Fu’s Bayesian scoring approach conducted a probabilistic reality check, and CLIPScope mined a vast lexical database to identify potential out-of-distribution classes, selecting both the nearest and farthest concepts from normal categories to maximize coverage. As a result, zero-shot detection — spotting unusual inputs without ever seeing examples during training — became practical and effective.
Tackling other problems
Fu's vision extends beyond detection to system-level resilience. In cyber-physical systems (think power grids, aircraft, or industrial robots), attacks can have catastrophic real-world consequences. His approach combines switching mechanisms, re-initialization, and anomaly detection into a holistic, integrated defense involving multiple controllers operated in rotation, each periodically re-initialized to purge potential compromises, and an anomaly detector that watches for attacks during operation. (If something goes wrong, the system switches to a fresh controller.) Instead of permanently discarding compromised controllers, they are cleaned and returned to service, and the system maintains its defensive depth while continuously adapting.

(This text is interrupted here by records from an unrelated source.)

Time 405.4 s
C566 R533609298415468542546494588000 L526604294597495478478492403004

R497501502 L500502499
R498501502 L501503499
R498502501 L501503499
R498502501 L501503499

Fu’s research has also addressed a different challenge: how can organizations collaborate to build better AI without exposing their private data? The answer lay in feature extraction. Instead of sharing raw data, entities could share transformed feature embeddings — mathematical representations that preserved useful patterns while obscuring sensitive details.
In an age where AI is increasingly used to make critical decisions in healthcare, transportation, finance, infrastructure, and other sectors, Fu’s work provides the foundations for deploying these systems responsibly. Not with blind faith in their perfection, but with intelligent mechanisms to catch their failures before they cause harm.